Yeah, this method was probably added in a later version.
You could just skip it for the moment and have a look at the memory usage in nvidia-smi.

Traceback (most recent call last): File "test.py", line 69, in <module> loss.backward() File "C:\Users\yana\AppData\Local\Continuum\anaconda3\envs\fastai\lib\site-packages\torch\autograd\variable.py", line 167, in backward torch.autograd.backward(self, gradient, retain_graph, create_graph, retain_variables) File "C:\Users\yana\AppData\Local\Continuum\anaconda3\envs\fastai\lib\site-packages\torch\autograd\__init__.py", line 99, in backward variables, grad_variables, retain_graph) RuntimeError: element 0 of variables tuple is volatile

i’m getting this error now

maybe i should add:
out.volatile = False out.requires_grad = True

I ran the test and added (out.volatile=False and out.requires_grad=True) and it worked fine.

the results are: the GPUs RAM not increasing so is the CPU RAM is not increasing.

I also added the print for stage1 and the grad is None and my RAM on CPU keep increasing.

out should require gradients, since it’s the trainable part of your stage 2 model.
The GPU RAM is fine now? The CPU RAM is still increasing or not?

yup, GPU RAM is fine but the CPU RAM still increasing

1 Like

I’m not seeing any obvious mistakes in your code.
Could you try to build from master? You can find the instructions here. It should be quite easy. Let me know, if you encounter any problems while installing.

OK, so I managed to find a workaround on RAM increasing, the solution was your previous suggestion to my other post to do the standardization in the Dataset and return multiple inputs. I think it was because i normalized my inputs inside the wrapper/ensemble model maybe there were variables that were still exists and caused the memory leak.
Thank you for all your help!
means a lot!

1 Like

You’re welcome, I’m glad you’ve found the cause for the memory increase.
It’s interesting, that the normalization seems to be the bad guy here.
I’ll have another look at it and try to find out why this happened.

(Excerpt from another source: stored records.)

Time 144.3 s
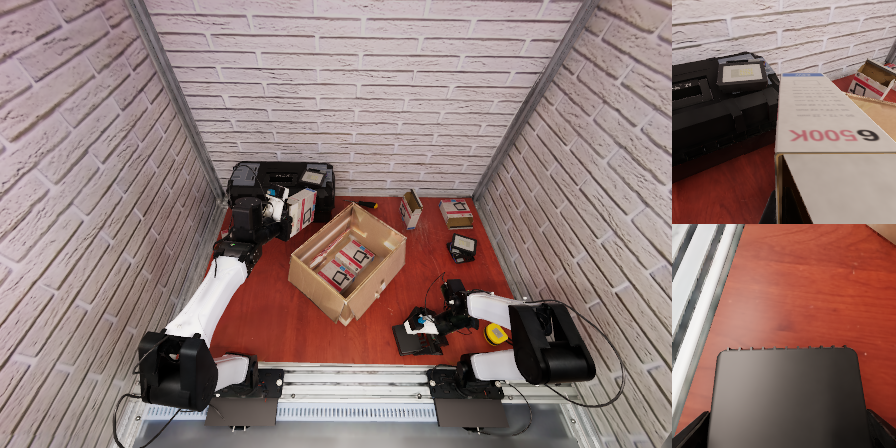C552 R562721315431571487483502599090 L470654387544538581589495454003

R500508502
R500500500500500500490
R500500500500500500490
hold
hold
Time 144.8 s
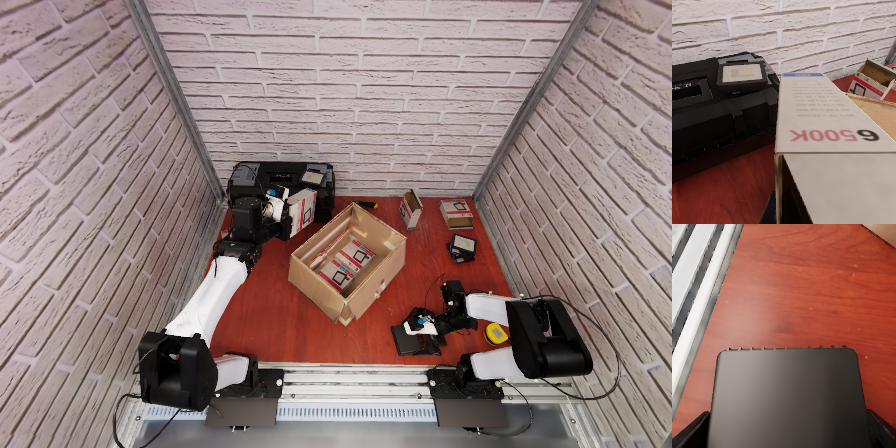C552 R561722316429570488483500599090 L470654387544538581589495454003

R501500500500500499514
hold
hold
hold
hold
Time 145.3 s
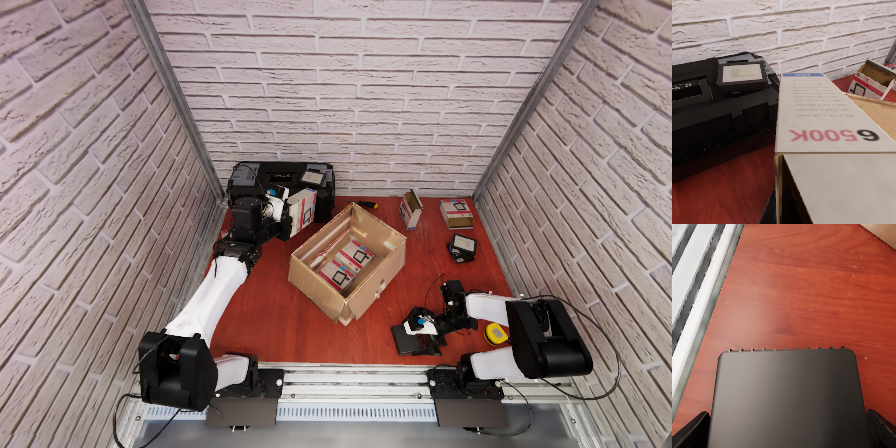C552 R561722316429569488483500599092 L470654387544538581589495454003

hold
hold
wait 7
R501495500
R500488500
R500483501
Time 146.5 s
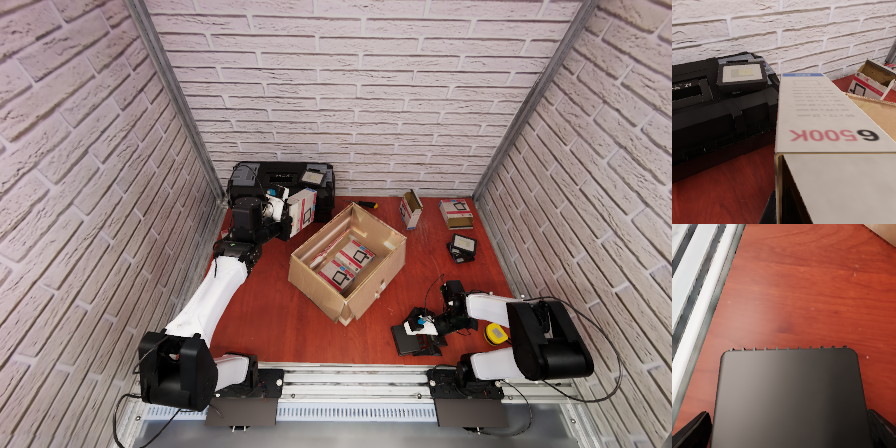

I got the same situation while inference mode. I know that we need to do the standardization in the Dataset before feeds them into the model.

So in training code, I have:

# dataloader.py
self.transform = transforms.Compose([transforms.RandomResizedCrop(224),
                                     transforms.Normalize(mean=mean, std=std)])
# train.py
logits = self.model(imgs)   #Resnet101

It totally fine but you know, we trained our model with 224x224px and maybe do some data augmentation to force CNN to learn the recognize the image features/pattern in different regions of the images. However, when inference, the size of the image can vary since we using Global Average Pooling, like 224x400px or 400x224px, it’s a bad idea if we apply CenterCroping or Resize to 224x224px in here.

So in inference code, I have:

# dataloader.py
self.transform = transforms.Compose([transforms.Resize(224), # resize the smallest edge to 224px.
                                     transforms.Normalize(mean=mean, std=std)])
# train.py
logits = self.model(imgs)   #Resnet101

The memory leak happens. Do you guys have any idea?

I also had RAM increase problem during inference. I solved my problem by set pin_memory = False in the Dataloader. "pin_memory = True " didn’t cause any problem during training.